The radio stations belonged to a large group and their format was ‘Gold’ or ‘Oldies’. Stuck for how to fill air time in those odd days between Christmas and New Year, the group Program Director decided they would put on a special networked show that would play every UK number one record in order from 1957 up until the Christmas number one of 1997.

The problem was that the Program Director was not originally from the UK and they didn’t check to see exactly which songs went to number one. Logic would suggest that the songs at the top of the chart sold the most so must be the best, right? Unfortunately the PD didn’t take into account the fact that the British record-buying public has a horrible habit of buying naff music in large quantities.

The 50s records weren’t too bad but the program got off to an unusual start because the first three number ones of 1957 were all the same song, “Singing The Blues”. They had to play the Guy Mitchell version followed by the Tommy Steel version then the Guy Mitchell version AGAIN because he took it back to number one that January, knocking Tommy Steel’s version off the top. The next song was ‘Garden of Eden’ by Frankie Vaughan, then they played the Guy Mitchell version of Singing The Blues a third time because in 1957 it went back to number one again! Yes, four of the first five British number ones in 1957 were all the same song, three of them, the exact same record! The networked show on 35 radio stations that had been promoted heavily in advance had to play them all in order as promised.

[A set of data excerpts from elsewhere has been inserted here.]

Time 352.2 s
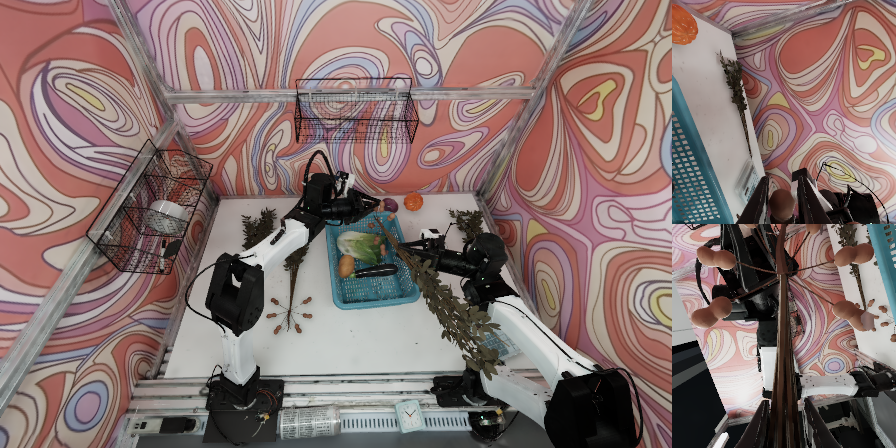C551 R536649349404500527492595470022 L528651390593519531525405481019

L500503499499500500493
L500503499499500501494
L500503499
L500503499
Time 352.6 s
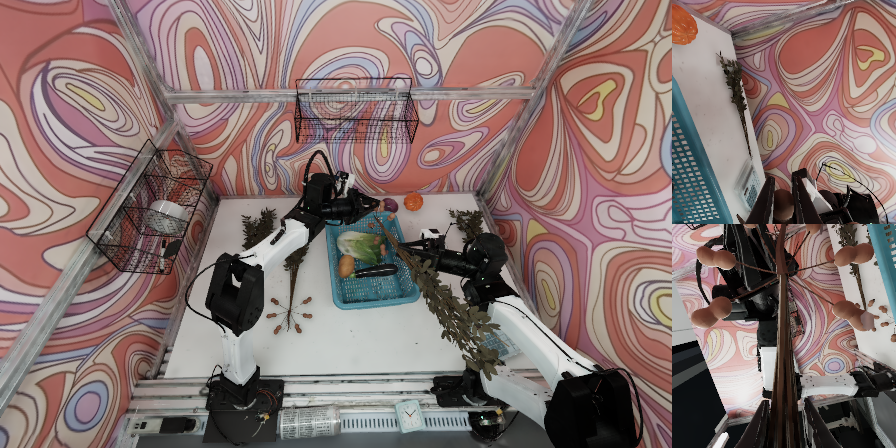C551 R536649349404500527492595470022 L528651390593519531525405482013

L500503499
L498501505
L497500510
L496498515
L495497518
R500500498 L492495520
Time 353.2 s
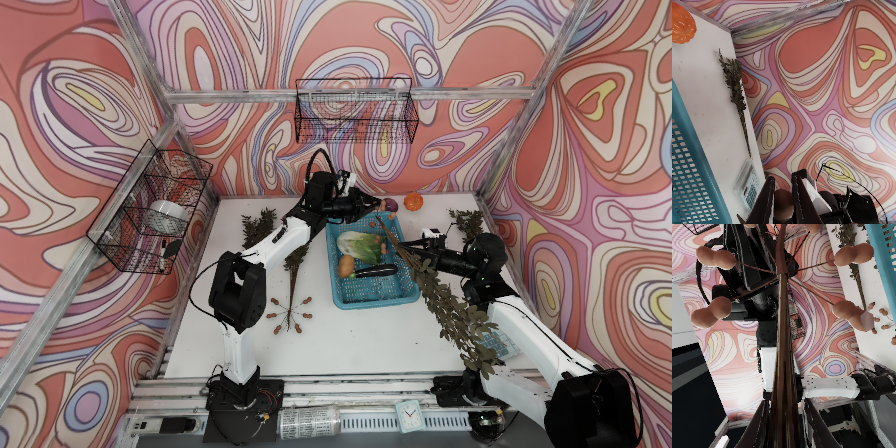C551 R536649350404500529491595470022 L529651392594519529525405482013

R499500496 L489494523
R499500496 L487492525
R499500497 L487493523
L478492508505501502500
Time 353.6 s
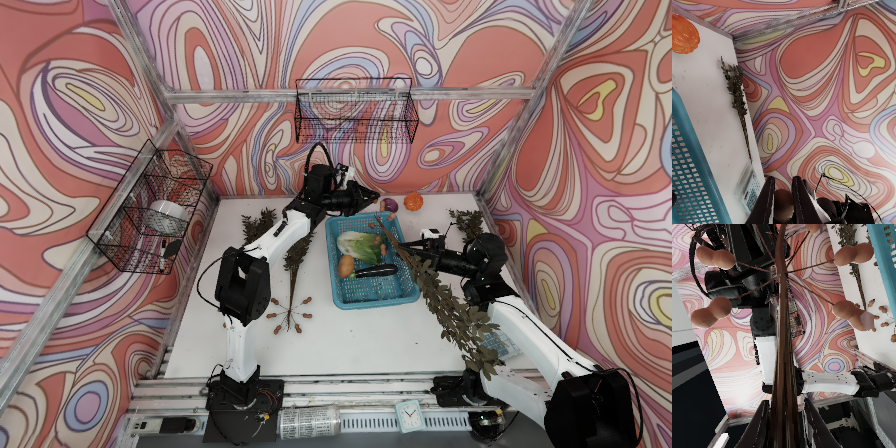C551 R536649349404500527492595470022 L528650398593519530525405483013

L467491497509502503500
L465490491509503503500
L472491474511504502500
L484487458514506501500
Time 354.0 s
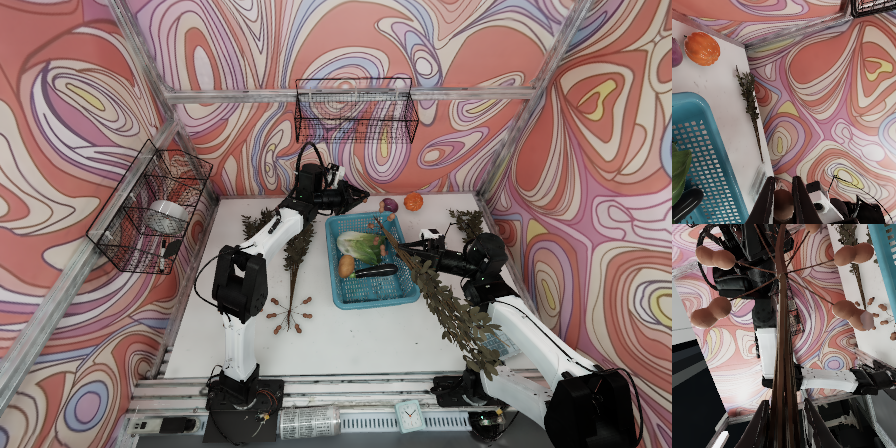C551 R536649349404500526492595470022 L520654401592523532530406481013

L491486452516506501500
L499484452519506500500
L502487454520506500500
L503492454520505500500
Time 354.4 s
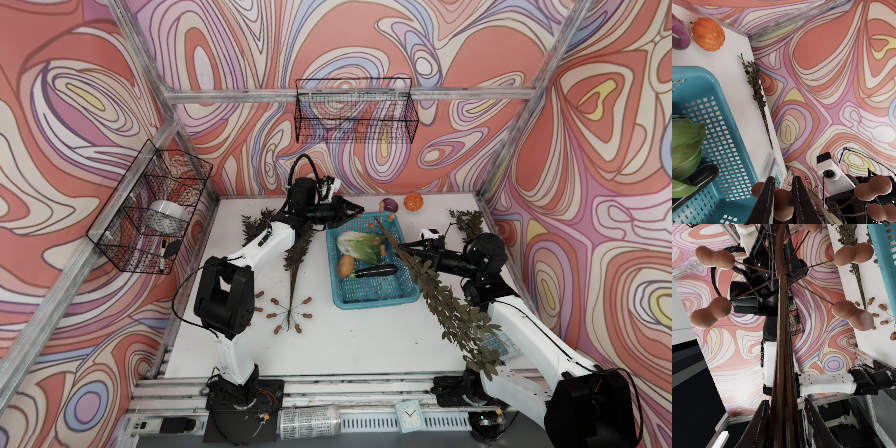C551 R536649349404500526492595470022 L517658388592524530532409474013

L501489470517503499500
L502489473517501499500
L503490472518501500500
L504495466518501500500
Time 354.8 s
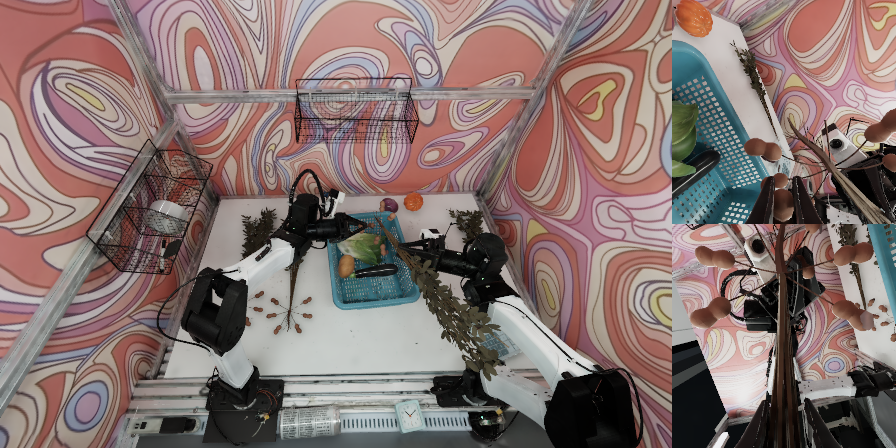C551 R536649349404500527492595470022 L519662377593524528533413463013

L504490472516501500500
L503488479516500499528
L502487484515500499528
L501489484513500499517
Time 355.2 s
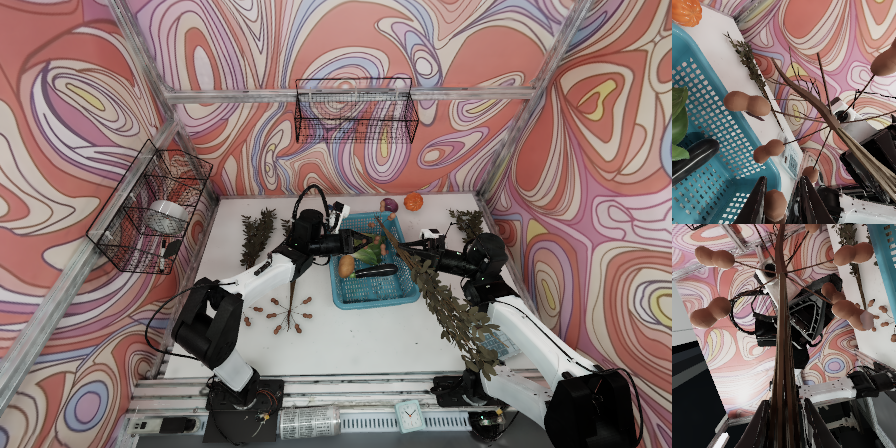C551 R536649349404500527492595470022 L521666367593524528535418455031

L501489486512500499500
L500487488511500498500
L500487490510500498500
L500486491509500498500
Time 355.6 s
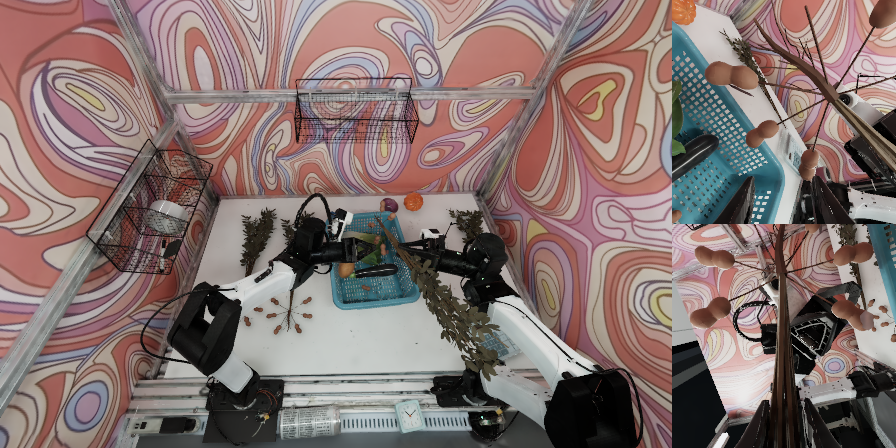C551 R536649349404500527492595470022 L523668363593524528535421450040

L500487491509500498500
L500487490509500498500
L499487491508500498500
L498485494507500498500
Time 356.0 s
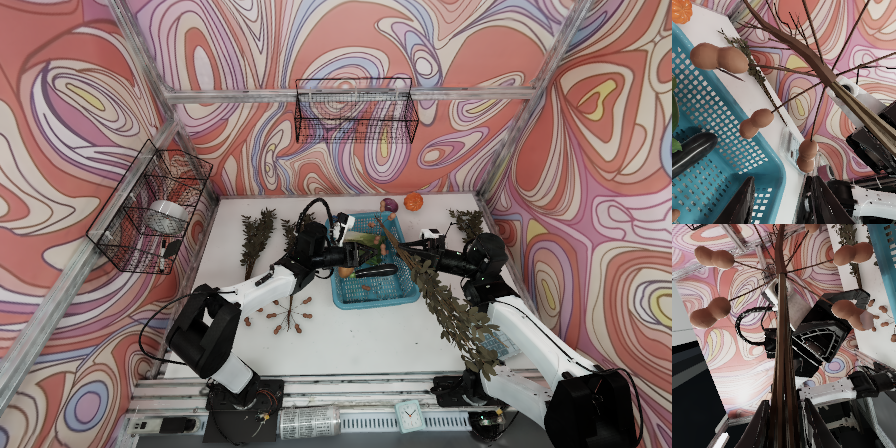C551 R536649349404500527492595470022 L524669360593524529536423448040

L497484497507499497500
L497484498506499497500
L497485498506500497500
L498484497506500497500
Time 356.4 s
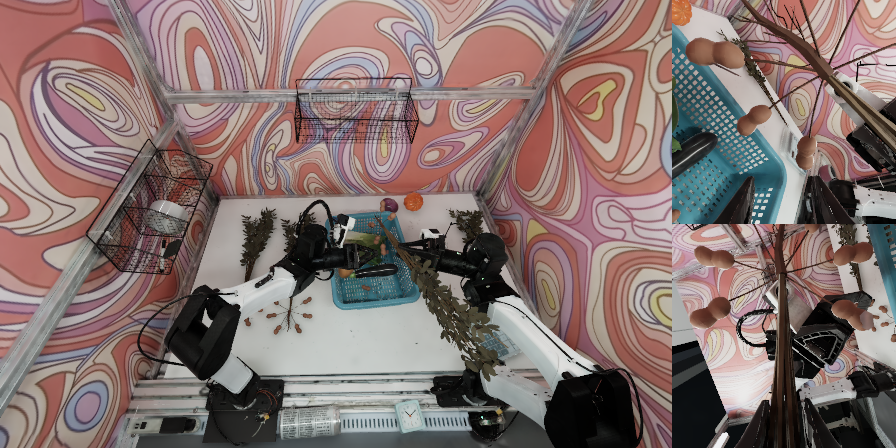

The 60s were kinder but then came the 70s and early 80s when almost every novelty song that charted went to number one.

Here are some of the classics that hit the airwaves again in the winter of 1997:

‘Ernie’ (The Fastest Milkman in the West) by Benny Hill,

‘Amazing Grace’ by The Band of the Royal Scots Dragoon Guards,

‘Grandad’ by Clive Dunn,

‘My Ding-a-ling’ by Chuck Berry,

‘Long Haired Lover from Liverpool’ by Little Jimmy Osmond,

‘Eye Level’ (The Theme from Van Der Valk) by The Simon Park Orchestra,

‘The Streak’ by Ray Stevens,

‘Whispering Grass’ by Windsor Davies and Don Estelle,

‘Combine Harvester’ by The Wurzels,

‘There’s No One Quite Like Grandma’ by St Winifred’s School Choir and,

‘Shaddap You Face’ by Joe Dolce.

If you work in radio, that last one by Joe Dolce should be all the warning you need if anyone ever suggests doing a similar thing at your radio station.

The title should be the first thing you say to them!

Craic on!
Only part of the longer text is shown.